Defendants oppose Plaintiff's Motion Seeking Leave to File the Second Amended Complaint based upon "the same reasons explained in Defendants' motion to strike Plaintiff's FAC." (Opp. to Mot. to Amend at 1). Defendants state that they do not oppose the SAC's inclusion of facts regarding Plaintiff's visit to the Resort in November 2013. ( Id. ) As this Court has rejected Defendants' arguments regarding the inclusion of the expert reports in the FAC, the motion to amend is GRANTED. The Court has reviewed the proposed SAC, and none of proposed changes alter the analysis set forth above regarding the propriety of the expert reports.

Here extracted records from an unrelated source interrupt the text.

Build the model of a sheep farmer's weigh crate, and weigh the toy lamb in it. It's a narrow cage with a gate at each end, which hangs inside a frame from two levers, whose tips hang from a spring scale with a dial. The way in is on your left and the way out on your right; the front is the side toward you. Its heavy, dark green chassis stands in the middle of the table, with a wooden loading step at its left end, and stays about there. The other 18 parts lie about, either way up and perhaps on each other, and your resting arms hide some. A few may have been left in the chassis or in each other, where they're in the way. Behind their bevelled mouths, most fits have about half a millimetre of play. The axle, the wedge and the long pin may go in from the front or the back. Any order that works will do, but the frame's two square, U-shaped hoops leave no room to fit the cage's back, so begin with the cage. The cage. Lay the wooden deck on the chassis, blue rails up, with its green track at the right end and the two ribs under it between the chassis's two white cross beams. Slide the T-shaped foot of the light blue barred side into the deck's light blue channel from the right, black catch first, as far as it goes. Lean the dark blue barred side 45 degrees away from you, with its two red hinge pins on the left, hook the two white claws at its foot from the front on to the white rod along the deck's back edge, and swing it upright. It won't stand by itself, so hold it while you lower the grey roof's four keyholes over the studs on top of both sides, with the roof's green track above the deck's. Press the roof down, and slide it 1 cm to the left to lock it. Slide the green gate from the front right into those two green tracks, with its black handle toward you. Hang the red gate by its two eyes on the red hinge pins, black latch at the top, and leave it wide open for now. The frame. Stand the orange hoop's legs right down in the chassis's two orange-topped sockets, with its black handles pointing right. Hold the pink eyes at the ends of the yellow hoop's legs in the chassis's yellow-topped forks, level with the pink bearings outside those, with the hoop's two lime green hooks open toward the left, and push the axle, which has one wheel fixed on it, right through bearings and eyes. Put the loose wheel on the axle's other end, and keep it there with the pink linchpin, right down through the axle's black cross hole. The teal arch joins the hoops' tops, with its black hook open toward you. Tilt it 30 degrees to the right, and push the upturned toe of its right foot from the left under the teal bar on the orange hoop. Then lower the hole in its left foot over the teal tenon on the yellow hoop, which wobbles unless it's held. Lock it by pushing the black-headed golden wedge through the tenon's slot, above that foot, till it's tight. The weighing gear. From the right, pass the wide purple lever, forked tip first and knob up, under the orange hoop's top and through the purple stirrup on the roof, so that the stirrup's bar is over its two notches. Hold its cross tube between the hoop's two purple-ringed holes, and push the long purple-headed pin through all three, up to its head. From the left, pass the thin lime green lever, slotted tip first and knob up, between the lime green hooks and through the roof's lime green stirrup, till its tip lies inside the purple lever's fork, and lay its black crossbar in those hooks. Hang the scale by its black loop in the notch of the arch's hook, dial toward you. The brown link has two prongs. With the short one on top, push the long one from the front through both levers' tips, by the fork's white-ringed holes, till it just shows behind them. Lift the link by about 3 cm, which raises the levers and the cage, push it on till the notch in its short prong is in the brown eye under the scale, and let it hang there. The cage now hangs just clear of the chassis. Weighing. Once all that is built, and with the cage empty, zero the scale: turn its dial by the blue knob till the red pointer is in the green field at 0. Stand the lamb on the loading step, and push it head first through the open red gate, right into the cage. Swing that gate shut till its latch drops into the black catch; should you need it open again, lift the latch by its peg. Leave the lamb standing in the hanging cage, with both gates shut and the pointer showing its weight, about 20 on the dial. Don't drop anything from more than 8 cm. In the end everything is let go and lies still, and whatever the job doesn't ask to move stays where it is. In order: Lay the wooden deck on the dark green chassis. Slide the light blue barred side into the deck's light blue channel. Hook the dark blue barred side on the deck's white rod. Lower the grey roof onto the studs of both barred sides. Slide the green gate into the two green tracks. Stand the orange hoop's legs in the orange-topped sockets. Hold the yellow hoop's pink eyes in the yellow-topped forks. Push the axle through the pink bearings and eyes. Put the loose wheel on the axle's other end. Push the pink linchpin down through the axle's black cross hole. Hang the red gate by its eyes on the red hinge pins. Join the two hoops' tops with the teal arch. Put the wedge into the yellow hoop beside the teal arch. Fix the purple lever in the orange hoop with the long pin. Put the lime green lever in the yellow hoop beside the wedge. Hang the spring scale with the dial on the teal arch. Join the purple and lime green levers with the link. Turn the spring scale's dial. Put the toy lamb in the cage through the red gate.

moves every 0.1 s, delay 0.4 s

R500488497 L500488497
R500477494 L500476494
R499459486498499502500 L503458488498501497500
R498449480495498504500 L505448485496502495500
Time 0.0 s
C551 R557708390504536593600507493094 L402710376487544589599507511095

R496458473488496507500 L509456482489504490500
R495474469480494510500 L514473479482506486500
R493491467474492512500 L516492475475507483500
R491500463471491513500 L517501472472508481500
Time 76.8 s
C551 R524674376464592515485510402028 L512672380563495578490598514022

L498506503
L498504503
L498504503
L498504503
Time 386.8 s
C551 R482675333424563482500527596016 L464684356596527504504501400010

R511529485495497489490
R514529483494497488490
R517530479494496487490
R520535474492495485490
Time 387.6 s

However, Plaintiff is cautioned that this Court is extremely unlikely to allow further efforts to amend her complaint. This case was commenced nearly a year and half ago, and this Court has a strong interest in the expeditious resolution of litigation.


The Motion to Strike is DENIED. Plaintiff's Motion Seeking Leave to File Second Amended Complaint is GRANTED IN PART. Plaintiff is granted leave to file the proposed Second Amended Complaint after Plaintiff alters the exhibits to comply with local rules regarding formatting, including font size.